During a special meeting Tuesday, the Walnut Creek City Council passed an urgency ordinance establishing a temporary moratorium on medical marijuana dispensaries in the city, according to city records.
Walnut Creek thus joins the cities in the Tri-Valley, including Pleasanton, that already ban medical marijuana dispensaries.
Walnut Creek council members passed the 45-day temporary ordinance by a 4-1 vote with Councilman Bob Simmons voting against it.
In response to inquiries from several people seeking to open medical marijuana dispensaries in the city, city staff recommended that the council pass the ordinance in order to give them more time to research if and how the city should regulate medical marijuana dispensaries.

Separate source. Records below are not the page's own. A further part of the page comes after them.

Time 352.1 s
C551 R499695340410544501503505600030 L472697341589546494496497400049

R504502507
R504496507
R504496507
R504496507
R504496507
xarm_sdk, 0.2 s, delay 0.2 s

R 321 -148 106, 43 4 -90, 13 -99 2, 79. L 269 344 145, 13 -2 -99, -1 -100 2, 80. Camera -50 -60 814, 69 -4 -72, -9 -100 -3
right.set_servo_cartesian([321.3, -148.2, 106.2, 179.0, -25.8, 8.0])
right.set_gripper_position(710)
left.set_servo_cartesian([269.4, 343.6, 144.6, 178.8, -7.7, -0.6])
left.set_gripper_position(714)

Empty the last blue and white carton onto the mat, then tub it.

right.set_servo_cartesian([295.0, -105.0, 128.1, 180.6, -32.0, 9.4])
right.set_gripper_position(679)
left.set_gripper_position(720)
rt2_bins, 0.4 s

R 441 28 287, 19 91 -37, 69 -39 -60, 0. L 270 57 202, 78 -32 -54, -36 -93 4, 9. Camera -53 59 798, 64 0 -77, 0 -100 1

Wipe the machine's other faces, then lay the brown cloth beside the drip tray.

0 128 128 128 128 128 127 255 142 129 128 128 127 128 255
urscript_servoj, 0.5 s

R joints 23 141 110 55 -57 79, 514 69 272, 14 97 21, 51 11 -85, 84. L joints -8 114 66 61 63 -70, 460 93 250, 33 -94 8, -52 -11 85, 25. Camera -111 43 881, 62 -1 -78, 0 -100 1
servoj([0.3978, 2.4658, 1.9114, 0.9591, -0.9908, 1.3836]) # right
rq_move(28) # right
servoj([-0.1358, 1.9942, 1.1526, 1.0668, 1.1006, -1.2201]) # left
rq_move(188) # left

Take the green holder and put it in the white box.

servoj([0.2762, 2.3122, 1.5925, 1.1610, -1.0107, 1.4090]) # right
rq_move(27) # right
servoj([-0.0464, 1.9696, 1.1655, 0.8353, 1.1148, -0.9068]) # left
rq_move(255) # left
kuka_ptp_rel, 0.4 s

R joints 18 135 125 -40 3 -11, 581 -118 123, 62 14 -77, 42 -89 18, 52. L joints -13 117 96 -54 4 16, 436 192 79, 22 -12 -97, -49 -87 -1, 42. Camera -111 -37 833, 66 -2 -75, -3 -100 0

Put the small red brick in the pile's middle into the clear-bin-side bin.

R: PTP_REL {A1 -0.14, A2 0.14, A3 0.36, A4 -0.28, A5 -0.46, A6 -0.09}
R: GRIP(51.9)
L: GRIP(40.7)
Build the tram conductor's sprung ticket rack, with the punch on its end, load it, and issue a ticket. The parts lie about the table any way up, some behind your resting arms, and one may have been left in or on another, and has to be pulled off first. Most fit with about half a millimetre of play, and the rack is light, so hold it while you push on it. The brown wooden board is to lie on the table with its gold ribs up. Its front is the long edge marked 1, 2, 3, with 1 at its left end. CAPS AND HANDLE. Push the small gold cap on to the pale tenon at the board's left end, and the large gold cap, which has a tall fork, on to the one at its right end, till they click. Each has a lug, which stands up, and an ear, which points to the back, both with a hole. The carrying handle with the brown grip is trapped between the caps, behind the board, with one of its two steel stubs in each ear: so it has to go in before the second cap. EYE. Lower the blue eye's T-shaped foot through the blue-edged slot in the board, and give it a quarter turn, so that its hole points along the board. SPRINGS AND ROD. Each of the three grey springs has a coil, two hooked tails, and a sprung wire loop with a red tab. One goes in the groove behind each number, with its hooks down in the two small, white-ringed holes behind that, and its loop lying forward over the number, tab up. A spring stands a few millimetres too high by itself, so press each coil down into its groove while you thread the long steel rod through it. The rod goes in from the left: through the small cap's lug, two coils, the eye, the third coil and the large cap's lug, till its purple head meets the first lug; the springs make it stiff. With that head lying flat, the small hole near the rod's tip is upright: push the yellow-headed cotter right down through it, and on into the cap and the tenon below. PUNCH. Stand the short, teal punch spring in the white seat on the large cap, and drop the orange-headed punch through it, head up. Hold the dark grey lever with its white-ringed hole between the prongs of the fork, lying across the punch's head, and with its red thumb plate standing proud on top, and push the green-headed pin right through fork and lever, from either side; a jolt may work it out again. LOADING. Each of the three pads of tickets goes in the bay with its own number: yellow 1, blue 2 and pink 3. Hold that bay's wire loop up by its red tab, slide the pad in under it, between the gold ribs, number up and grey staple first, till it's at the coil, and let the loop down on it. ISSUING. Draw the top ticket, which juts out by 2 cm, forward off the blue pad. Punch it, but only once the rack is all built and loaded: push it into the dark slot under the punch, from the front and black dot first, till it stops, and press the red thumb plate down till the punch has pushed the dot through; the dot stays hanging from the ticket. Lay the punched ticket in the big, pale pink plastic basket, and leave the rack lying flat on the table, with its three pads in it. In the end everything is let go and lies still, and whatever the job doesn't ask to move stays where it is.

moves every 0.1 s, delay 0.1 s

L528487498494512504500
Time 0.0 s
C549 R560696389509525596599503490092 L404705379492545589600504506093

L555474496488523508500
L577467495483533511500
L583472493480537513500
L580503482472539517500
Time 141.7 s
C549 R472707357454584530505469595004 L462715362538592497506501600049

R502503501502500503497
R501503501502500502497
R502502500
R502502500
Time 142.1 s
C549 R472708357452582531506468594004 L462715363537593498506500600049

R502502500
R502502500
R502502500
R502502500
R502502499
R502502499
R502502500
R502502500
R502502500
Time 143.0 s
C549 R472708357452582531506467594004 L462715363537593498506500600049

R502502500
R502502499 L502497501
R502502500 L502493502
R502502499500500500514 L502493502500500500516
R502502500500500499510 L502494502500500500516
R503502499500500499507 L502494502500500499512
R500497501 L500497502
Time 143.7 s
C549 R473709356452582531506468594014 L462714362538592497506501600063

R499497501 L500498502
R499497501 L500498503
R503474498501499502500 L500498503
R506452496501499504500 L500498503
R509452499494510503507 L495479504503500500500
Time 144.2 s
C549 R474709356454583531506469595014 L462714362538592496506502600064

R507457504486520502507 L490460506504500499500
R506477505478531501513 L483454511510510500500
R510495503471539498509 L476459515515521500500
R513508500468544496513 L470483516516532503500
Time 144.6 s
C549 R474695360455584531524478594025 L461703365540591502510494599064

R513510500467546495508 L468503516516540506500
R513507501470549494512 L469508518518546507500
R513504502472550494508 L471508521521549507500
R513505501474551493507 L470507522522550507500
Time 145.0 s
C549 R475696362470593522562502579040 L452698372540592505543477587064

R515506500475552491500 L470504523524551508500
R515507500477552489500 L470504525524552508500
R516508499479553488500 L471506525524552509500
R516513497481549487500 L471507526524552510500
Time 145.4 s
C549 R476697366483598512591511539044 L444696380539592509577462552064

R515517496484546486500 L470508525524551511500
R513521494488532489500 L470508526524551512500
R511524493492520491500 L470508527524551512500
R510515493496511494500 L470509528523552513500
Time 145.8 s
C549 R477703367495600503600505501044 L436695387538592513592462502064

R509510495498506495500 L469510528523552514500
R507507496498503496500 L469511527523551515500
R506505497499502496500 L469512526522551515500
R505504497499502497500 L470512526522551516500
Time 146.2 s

The city's municipal code doesn't currently address regulation of dispensaries nor does it have any rules in place regarding licensing or background checks for people seeking to open dispensaries in the city.
According to a staff report, other cities with established medical marijuana dispensaries have reported an increase in crime at and near the dispensaries, including illegal drug sales, robberies of people leaving the dispensaries, loitering, and falsely obtained medical marijuana identification cards.
California voters passed the Compassionate Use Act of 1996, allowing people to use, posses and cultivate marijuana for medical purposes. Then in 2003, the state legislature passed a Medical Marijuana Program bill that recognized the right to collective and cooperative cultivation of
medical marijuana.
The U.S. Supreme Court has ruled that federal law, which states that possession and cultivation of marijuana is a crime, preempts state law, giving federal agents the authority to charge people for possessing or cultivating marijuana even if they were protected under the state's Compassionate Use Act.
However, U.S. Attorney General Eric Holder Jr. recently stated that the U.S. Department of Justice would no longer raid medical marijuana dispensaries, according to the staff report.